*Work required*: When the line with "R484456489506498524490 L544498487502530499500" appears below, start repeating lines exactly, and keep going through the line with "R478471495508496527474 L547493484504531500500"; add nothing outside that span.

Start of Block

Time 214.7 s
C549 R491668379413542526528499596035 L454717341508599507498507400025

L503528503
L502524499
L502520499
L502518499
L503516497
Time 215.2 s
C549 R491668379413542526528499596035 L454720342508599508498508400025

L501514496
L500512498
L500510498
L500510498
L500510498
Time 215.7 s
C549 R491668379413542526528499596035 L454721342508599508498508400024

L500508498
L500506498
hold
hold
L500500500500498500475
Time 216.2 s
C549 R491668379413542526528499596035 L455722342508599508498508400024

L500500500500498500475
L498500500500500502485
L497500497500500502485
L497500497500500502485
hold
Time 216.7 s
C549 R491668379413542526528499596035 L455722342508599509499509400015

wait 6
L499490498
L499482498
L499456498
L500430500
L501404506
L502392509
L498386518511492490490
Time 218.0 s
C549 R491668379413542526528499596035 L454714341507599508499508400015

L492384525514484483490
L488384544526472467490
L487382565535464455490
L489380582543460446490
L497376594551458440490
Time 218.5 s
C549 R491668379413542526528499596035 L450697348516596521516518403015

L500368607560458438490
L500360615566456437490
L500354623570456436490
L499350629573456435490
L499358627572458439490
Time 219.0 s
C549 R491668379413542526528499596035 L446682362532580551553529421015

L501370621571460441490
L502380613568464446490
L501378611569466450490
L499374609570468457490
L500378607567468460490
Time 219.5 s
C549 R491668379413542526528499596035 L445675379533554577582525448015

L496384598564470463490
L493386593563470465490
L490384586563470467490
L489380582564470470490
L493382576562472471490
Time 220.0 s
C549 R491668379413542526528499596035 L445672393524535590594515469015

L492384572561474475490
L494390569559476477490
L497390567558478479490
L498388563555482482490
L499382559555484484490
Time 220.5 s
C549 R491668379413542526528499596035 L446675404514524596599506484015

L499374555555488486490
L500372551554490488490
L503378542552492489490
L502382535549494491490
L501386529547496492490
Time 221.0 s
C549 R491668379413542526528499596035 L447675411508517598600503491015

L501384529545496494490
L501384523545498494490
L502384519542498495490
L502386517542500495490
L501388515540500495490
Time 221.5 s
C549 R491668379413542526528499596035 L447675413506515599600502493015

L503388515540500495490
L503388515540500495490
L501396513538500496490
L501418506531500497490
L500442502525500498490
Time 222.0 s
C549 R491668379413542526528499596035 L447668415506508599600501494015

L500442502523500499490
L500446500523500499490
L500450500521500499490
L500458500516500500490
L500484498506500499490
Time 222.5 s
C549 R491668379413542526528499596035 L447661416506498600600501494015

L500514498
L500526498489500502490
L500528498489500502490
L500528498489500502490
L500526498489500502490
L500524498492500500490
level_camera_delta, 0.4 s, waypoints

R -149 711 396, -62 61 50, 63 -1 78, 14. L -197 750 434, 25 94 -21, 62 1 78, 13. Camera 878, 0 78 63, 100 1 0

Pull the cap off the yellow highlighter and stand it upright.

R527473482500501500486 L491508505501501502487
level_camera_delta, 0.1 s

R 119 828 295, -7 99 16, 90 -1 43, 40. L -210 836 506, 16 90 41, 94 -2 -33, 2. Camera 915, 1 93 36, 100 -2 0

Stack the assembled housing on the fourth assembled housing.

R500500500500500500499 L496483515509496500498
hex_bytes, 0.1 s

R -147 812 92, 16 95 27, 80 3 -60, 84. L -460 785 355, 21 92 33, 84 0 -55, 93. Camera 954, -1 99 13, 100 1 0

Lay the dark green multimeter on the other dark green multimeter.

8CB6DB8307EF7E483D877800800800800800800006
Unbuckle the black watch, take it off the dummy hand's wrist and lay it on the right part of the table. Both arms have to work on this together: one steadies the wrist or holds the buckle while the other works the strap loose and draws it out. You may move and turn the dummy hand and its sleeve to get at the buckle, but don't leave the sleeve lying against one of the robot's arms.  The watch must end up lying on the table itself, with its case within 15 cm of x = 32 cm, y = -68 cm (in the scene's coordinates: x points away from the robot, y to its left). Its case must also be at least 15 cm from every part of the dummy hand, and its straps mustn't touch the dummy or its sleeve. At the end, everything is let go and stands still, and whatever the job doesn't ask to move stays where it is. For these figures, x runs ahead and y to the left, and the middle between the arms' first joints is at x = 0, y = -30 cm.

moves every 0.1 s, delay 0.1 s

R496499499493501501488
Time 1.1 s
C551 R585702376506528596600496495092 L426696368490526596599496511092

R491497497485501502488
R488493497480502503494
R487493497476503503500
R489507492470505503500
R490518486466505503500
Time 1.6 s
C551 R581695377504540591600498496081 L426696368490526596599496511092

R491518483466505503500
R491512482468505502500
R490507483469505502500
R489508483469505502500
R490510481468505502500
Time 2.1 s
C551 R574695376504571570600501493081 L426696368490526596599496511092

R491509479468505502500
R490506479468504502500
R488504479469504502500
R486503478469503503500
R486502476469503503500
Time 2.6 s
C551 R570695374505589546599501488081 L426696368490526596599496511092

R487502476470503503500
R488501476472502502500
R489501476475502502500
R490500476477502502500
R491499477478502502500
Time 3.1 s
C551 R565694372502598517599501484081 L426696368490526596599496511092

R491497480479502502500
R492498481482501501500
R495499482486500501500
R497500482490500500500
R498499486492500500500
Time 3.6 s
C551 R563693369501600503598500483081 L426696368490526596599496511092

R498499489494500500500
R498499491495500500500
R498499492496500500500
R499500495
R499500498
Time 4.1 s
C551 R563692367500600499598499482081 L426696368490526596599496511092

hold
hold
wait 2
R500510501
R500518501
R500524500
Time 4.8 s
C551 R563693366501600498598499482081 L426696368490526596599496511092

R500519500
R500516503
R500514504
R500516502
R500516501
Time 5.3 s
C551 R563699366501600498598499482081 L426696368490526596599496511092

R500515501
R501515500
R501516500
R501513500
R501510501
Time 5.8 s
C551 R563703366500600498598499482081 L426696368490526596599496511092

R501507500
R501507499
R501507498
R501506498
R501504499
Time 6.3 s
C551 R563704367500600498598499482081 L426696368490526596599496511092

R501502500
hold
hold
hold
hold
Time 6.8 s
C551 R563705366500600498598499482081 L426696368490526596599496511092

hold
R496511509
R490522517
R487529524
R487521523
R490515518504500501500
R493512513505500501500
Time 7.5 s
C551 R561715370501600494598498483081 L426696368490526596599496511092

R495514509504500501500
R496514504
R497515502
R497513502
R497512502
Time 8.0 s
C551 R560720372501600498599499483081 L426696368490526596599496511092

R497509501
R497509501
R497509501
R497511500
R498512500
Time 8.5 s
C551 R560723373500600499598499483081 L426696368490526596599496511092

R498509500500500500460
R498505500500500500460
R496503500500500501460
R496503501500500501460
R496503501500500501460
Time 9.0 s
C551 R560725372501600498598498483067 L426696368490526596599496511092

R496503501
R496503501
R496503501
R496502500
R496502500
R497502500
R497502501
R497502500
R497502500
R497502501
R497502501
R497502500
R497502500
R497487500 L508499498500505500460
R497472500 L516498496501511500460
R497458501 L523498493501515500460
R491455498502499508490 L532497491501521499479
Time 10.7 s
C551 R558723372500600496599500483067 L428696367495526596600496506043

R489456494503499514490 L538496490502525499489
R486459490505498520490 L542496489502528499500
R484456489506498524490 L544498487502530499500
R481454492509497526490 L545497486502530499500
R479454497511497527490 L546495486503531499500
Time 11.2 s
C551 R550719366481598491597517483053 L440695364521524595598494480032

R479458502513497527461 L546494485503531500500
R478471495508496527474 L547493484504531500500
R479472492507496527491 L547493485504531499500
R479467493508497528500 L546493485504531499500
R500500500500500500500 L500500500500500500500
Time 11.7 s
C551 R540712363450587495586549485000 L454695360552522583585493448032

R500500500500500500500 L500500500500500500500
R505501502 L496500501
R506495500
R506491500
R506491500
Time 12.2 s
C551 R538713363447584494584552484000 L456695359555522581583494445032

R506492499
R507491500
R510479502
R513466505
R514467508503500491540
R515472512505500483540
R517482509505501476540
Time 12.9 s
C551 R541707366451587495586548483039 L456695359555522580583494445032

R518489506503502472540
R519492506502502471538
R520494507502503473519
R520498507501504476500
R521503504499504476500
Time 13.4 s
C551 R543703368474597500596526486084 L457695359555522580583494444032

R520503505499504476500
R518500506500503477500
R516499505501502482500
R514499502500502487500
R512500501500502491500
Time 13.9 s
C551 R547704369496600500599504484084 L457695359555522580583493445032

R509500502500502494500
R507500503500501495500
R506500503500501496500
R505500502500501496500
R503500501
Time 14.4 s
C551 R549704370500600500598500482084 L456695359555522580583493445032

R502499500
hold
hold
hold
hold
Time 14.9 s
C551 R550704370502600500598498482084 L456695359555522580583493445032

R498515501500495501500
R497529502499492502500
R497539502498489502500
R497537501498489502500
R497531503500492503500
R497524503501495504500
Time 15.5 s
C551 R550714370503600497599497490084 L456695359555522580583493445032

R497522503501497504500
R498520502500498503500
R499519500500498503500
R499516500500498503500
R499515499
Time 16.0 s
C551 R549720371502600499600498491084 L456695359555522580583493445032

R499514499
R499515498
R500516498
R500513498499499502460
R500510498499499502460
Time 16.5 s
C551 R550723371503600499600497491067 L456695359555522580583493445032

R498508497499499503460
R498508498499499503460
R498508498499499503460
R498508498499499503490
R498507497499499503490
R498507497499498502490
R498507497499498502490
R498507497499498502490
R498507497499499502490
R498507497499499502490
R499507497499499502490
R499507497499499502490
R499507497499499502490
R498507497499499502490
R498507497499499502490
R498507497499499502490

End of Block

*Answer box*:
R484456489506498524490 L544498487502530499500
R481454492509497526490 L545497486502530499500
R479454497511497527490 L546495486503531499500
Time 11.2 s
C551 R550719366481598491597517483053 L440695364521524595598494480032

R479458502513497527461 L546494485503531500500
R478471495508496527474 L547493484504531500500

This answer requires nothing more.